The bank reconciliation revealed bank fees totaling $2,465 for the year.

12/31/2018

(Adjustment 9) Calculate the interest owed on the note payable.

12/31/2018

(Adjustment 2) Management estimated that 5% of Accounts Receivable will be uncollectible.

12/31/2018

(Adjustment 3) An inventory of office supplies indicates $475 of supplies have been used.

12/31/2018

(Adjustment 4) Accrued interest revenue on the Leard Contracting note (round your answer to the nearest whole dollar).

12/31/2018

(Adjustment 5) Record depreciation expense on the building. The company uses the straight-line depreciation method, and believes the building will last for 30 years and have a $50,000 residual value.

12/31/2018

(Adjustment 6) Record depreciation expense on the fixtures.

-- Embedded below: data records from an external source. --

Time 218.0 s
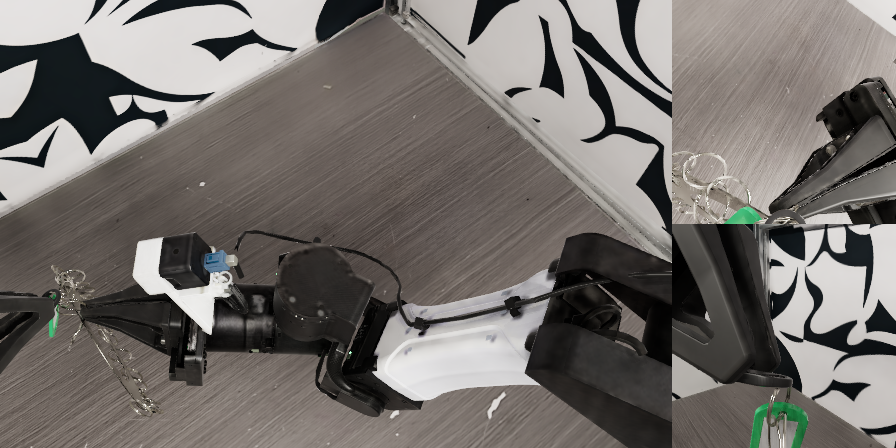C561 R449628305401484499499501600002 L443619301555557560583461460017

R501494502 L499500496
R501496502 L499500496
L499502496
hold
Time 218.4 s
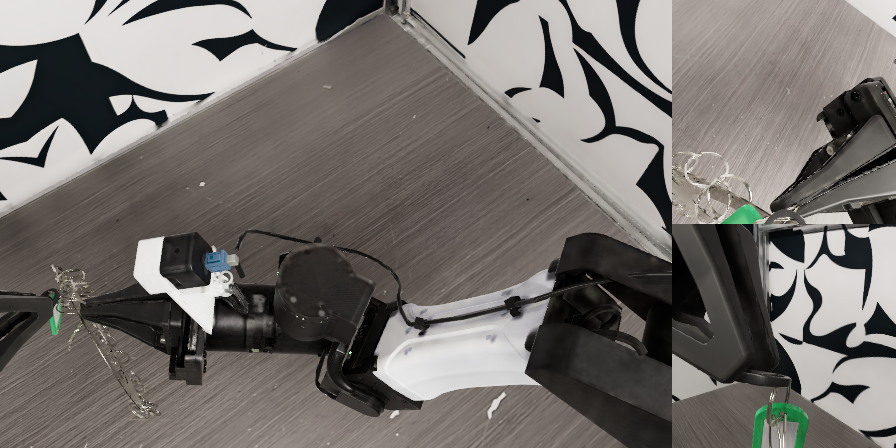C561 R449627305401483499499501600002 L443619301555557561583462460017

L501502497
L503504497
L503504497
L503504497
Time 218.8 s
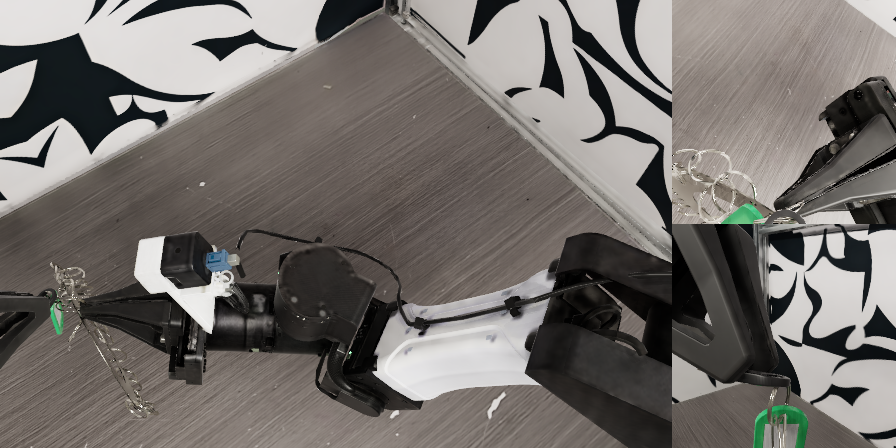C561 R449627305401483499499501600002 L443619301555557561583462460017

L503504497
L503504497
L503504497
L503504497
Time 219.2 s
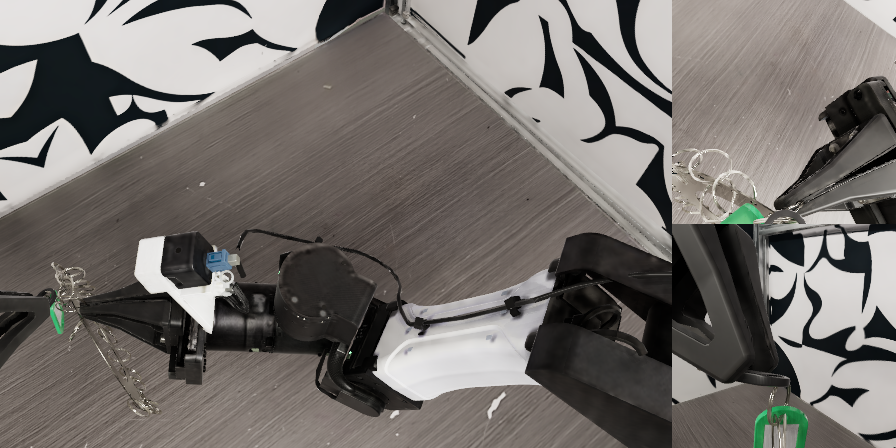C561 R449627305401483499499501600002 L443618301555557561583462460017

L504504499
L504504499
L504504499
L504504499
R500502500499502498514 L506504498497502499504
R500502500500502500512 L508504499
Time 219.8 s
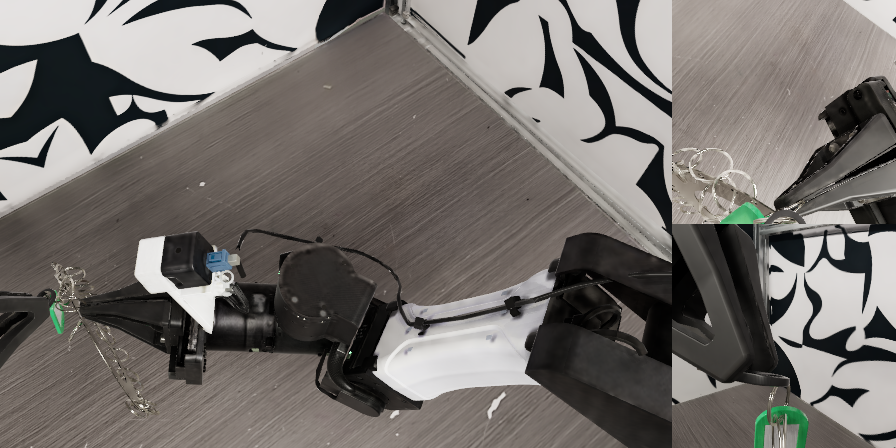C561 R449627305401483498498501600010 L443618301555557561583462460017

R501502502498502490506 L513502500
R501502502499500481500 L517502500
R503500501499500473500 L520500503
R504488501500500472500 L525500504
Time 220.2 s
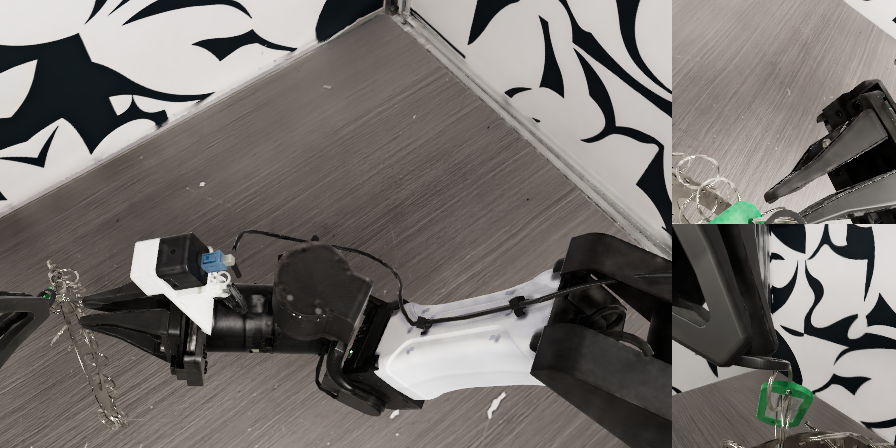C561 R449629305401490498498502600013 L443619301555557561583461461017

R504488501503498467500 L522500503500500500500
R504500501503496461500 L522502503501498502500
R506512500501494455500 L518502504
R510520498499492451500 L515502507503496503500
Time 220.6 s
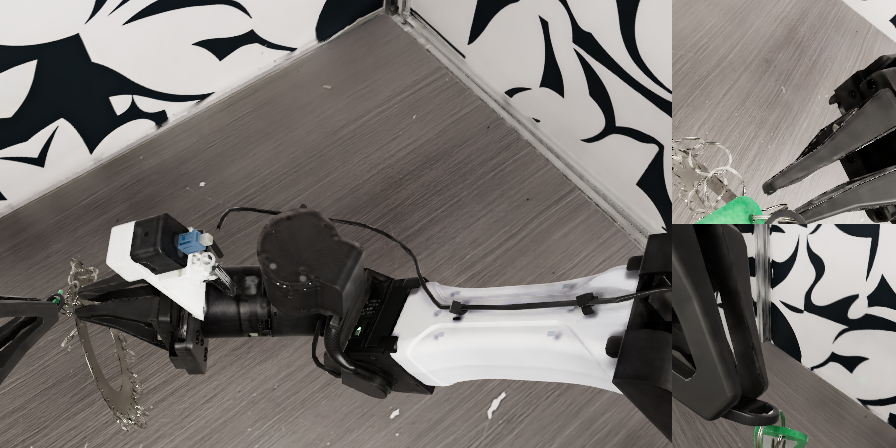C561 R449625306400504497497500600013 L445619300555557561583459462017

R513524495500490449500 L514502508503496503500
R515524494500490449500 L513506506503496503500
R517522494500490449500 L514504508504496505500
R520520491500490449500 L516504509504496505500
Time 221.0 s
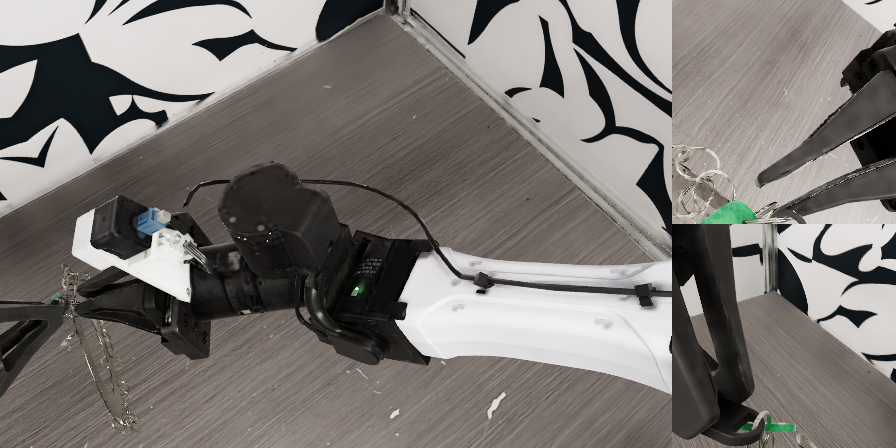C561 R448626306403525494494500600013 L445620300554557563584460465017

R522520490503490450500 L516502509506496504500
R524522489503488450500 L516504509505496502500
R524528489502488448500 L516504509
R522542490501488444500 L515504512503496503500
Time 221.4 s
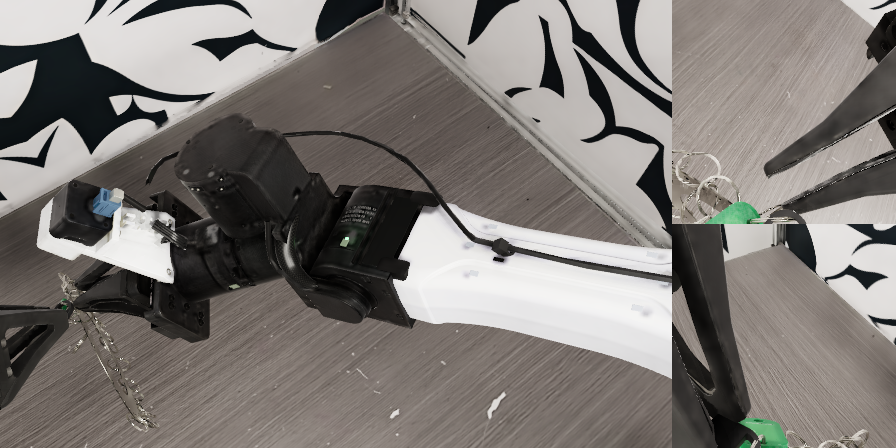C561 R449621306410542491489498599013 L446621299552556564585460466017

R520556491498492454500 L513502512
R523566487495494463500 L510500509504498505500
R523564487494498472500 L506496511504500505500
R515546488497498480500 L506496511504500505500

The company uses straight-line depreciation method, and believes the fixtures will last for 15 years with zero residual value.

12/31/2018

(Adjustment 7) Record depreciation expense on the office equipment. The company uses the double declining-balance depreciation method, and believes the equipment will last for 5 years and have a $5,000 residual value.

12/31/2018

(Adjustment 8) Record amortization expense for the year on the franchise, which has a 10-year life.

12/31/2018

(Adjustment 1) One year of the prepaid insurance has expired.